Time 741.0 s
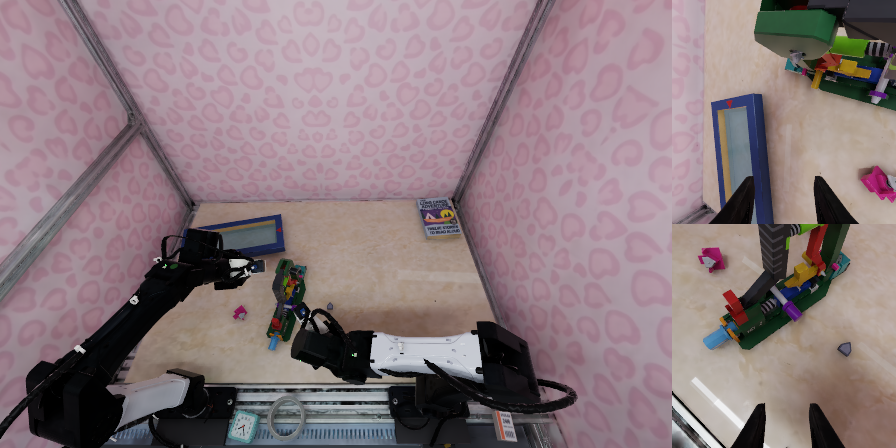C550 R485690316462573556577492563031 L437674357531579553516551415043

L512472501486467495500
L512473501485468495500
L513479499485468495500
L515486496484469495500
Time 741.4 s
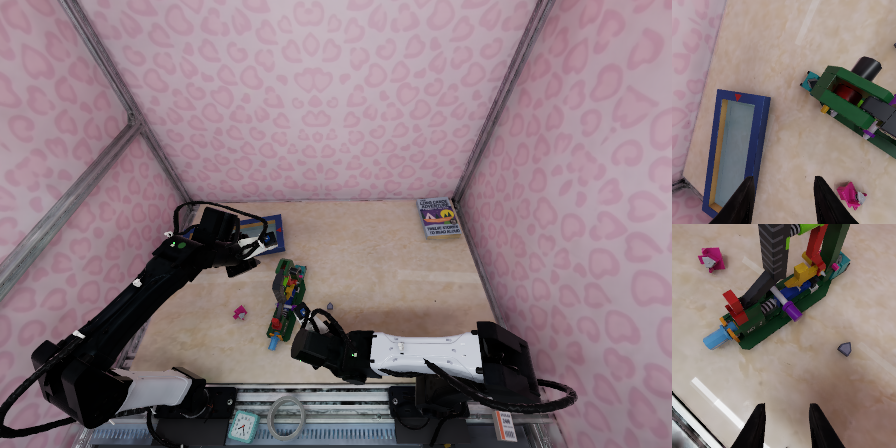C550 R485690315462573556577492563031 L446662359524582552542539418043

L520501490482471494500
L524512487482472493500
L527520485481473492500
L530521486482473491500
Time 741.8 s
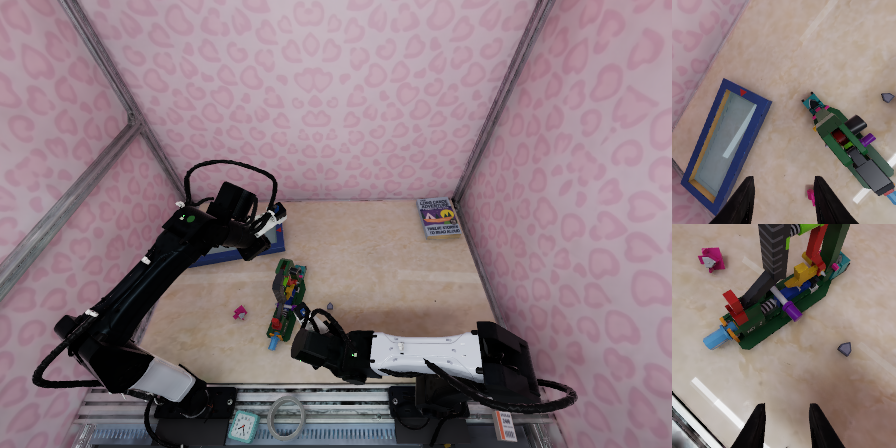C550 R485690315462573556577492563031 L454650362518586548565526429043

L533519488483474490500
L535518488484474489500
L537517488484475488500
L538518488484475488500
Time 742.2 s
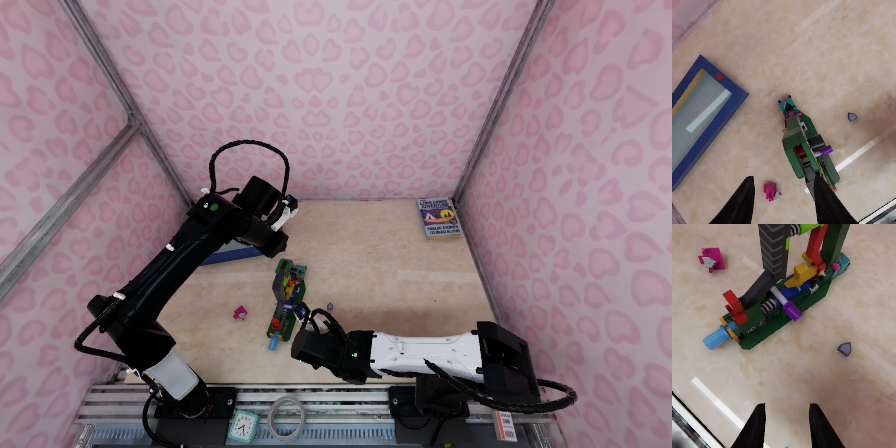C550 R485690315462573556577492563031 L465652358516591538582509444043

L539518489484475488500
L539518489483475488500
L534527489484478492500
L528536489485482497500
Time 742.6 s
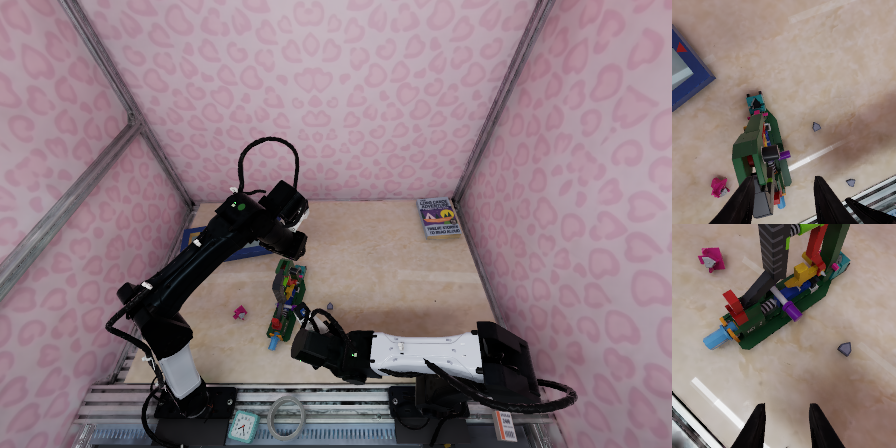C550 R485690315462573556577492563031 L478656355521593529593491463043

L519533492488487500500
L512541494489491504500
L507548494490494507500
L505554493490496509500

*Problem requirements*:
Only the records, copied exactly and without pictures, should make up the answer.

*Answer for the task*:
Time 741.0 s
C550 R485690316462573556577492563031 L437674357531579553516551415043

L512472501486467495500
L512473501485468495500
L513479499485468495500
L515486496484469495500
Time 741.4 s
C550 R485690315462573556577492563031 L446662359524582552542539418043

L520501490482471494500
L524512487482472493500
L527520485481473492500
L530521486482473491500
Time 741.8 s
C550 R485690315462573556577492563031 L454650362518586548565526429043

L533519488483474490500
L535518488484474489500
L537517488484475488500
L538518488484475488500
Time 742.2 s
C550 R485690315462573556577492563031 L465652358516591538582509444043

L539518489484475488500
L539518489483475488500
L534527489484478492500
L528536489485482497500
Time 742.6 s
C550 R485690315462573556577492563031 L478656355521593529593491463043

L519533492488487500500
L512541494489491504500
L507548494490494507500
L505554493490496509500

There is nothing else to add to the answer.